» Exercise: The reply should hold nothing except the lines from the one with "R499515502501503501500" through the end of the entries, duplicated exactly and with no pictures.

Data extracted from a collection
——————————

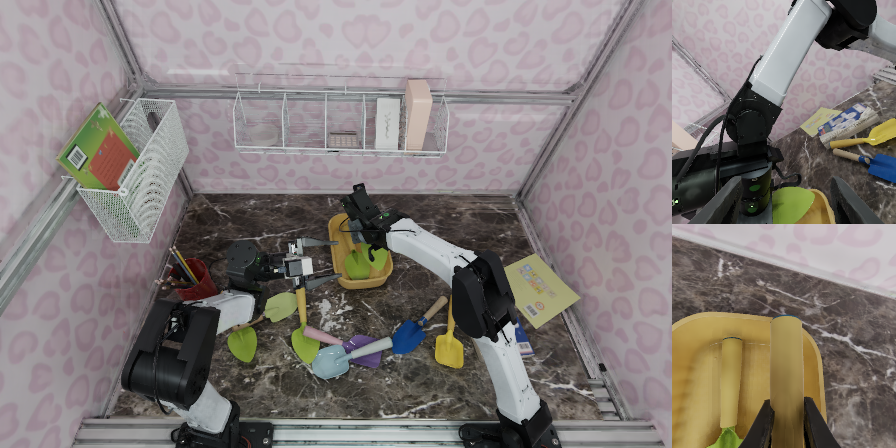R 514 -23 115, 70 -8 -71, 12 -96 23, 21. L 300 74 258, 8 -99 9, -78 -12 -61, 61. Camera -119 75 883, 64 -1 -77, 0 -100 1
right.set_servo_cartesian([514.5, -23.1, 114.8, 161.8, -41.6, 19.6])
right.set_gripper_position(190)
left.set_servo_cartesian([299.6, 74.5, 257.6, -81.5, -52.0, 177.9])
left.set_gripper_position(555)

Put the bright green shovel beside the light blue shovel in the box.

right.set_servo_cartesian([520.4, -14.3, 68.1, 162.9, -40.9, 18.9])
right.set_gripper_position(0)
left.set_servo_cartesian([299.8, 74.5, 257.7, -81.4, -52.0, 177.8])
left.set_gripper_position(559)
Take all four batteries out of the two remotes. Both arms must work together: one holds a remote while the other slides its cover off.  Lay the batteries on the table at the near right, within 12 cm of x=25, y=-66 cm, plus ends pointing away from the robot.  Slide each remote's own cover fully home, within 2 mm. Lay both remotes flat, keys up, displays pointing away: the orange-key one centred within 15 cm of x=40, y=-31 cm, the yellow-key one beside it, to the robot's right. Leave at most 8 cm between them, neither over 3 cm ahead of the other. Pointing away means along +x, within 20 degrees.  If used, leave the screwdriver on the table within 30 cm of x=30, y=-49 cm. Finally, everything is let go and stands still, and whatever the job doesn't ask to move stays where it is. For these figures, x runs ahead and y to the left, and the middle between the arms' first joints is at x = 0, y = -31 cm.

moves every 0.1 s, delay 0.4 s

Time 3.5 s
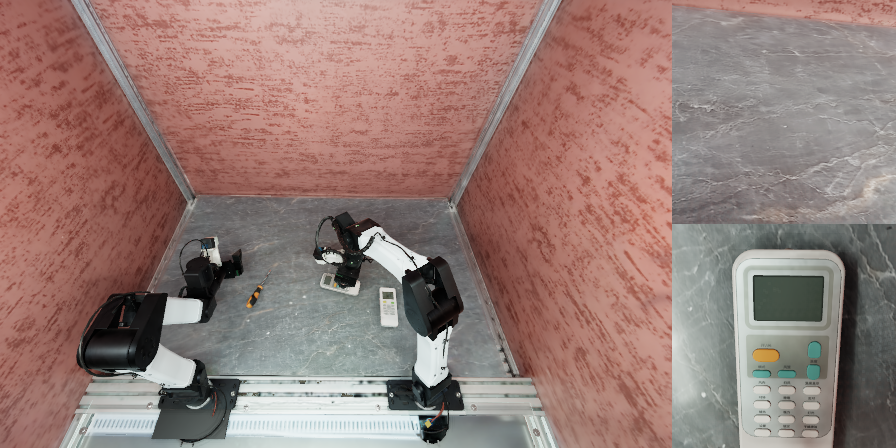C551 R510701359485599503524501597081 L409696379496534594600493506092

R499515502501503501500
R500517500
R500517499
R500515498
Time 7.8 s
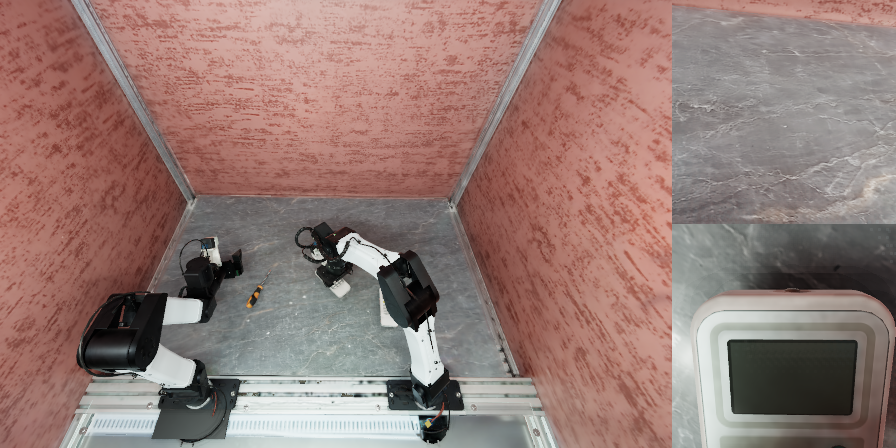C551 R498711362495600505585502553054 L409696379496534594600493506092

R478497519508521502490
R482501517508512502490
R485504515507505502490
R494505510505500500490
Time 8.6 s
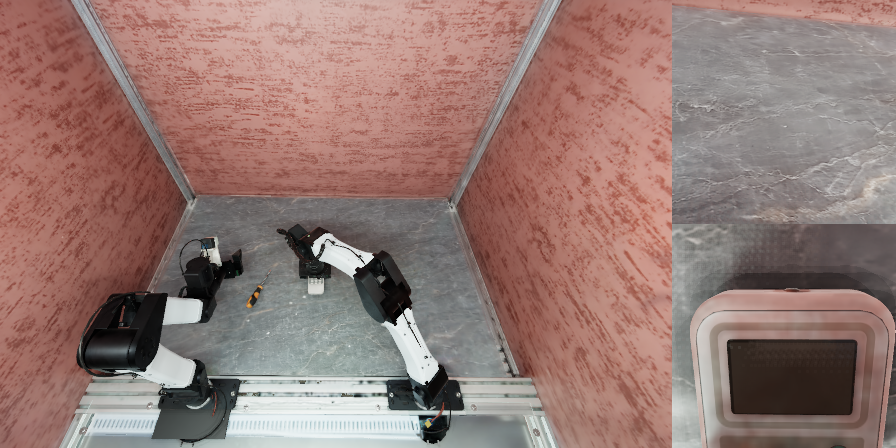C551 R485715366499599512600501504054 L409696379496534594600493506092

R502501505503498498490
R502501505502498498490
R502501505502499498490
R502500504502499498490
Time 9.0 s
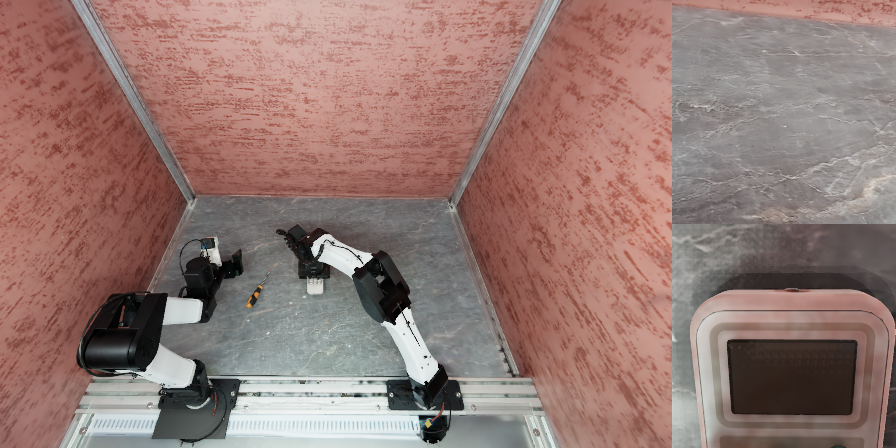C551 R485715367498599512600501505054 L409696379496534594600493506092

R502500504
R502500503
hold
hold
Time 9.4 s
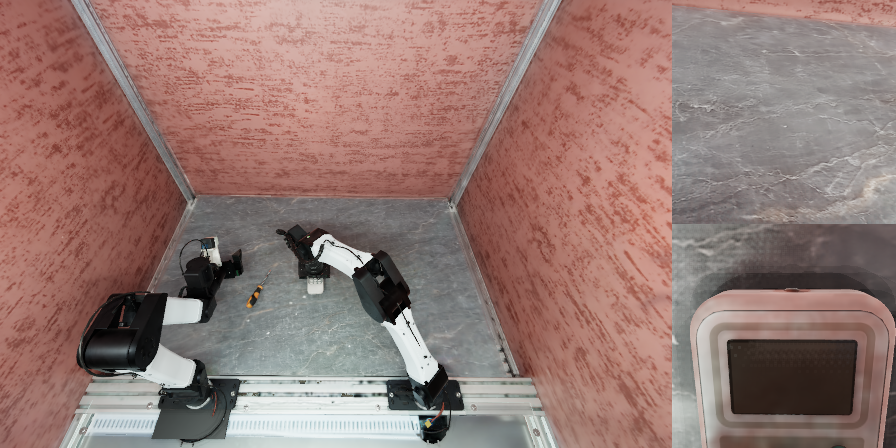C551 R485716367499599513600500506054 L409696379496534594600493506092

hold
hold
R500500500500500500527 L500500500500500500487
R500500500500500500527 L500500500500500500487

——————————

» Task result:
R499515502501503501500
R500517500
R500517499
R500515498
Time 7.8 s
C551 R498711362495600505585502553054 L409696379496534594600493506092

R478497519508521502490
R482501517508512502490
R485504515507505502490
R494505510505500500490
Time 8.6 s
C551 R485715366499599512600501504054 L409696379496534594600493506092

R502501505503498498490
R502501505502498498490
R502501505502499498490
R502500504502499498490
Time 9.0 s
C551 R485715367498599512600501505054 L409696379496534594600493506092

R502500504
R502500503
hold
hold
Time 9.4 s
C551 R485716367499599513600500506054 L409696379496534594600493506092

hold
hold
R500500500500500500527 L500500500500500500487
R500500500500500500527 L500500500500500500487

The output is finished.